Vaclav put down the book gently, and stood up, revealing his height and inhumanly slender frame. He was a good eight inches taller than me and probably twenty pounds lighter.

And I'm no heavyweight.

He was of course wearing his typical, even cliché Edwardian smoking jacket and other antique paraphernalia. He made his way around his desk and walked right up to me, giving me a gentle hug. I didn’t flinch, not anymore. It was just the way he was, not threat intended.

When he pulled back, he nodded towards his new girlfriend.

“I see that you've met dear Stephanie,” he said.

I turned to look back at her.

She smiled in a way that I found supremely creepy. I tried to smile back to Vaclav.

“She seems very nice,” I replied.

Vaclav nodded, glanced over at his desk and then back at her.

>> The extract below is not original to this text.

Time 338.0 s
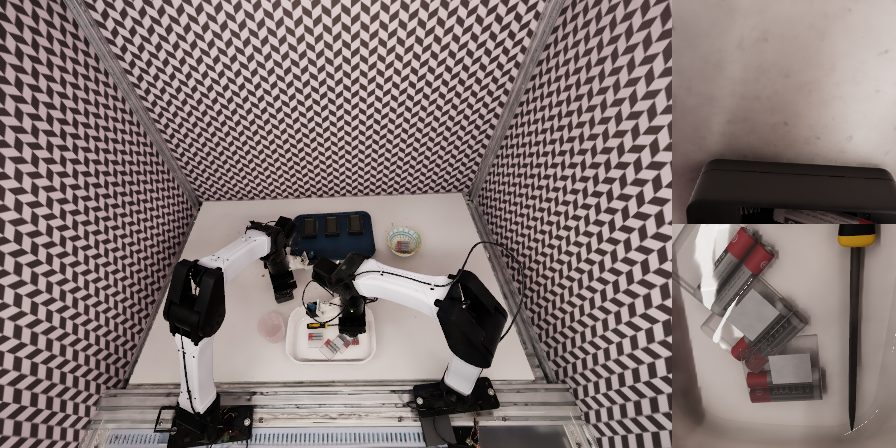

“My dear, it seems that the room had gotten is rather dry, could you go and get something for us to partake in.”

“Of course,” she told him. “what would you like?”

“The scotch,” he told her, then tossed a questioning glance back at me. “Fine with you?”

“I could take a finger or two. Not more than that. I need to drive back.”

“Of course.”

Vaclav had quite the collection. Some of it, or so he told me was nearly as old has he was.

Stephanie turned and left the study. It felt suddenly empty, almost gnawingly so. What a strange feeling.  I turned back to Vaclav.

“Have a seat over here by the fire Johnny,” he invited, motioned me to sit”

The fires was pleasantly warm, and I forgot about that hollowing hunger I had just felt.  He sat opposite to me.

“How long do you expect your visit to be?”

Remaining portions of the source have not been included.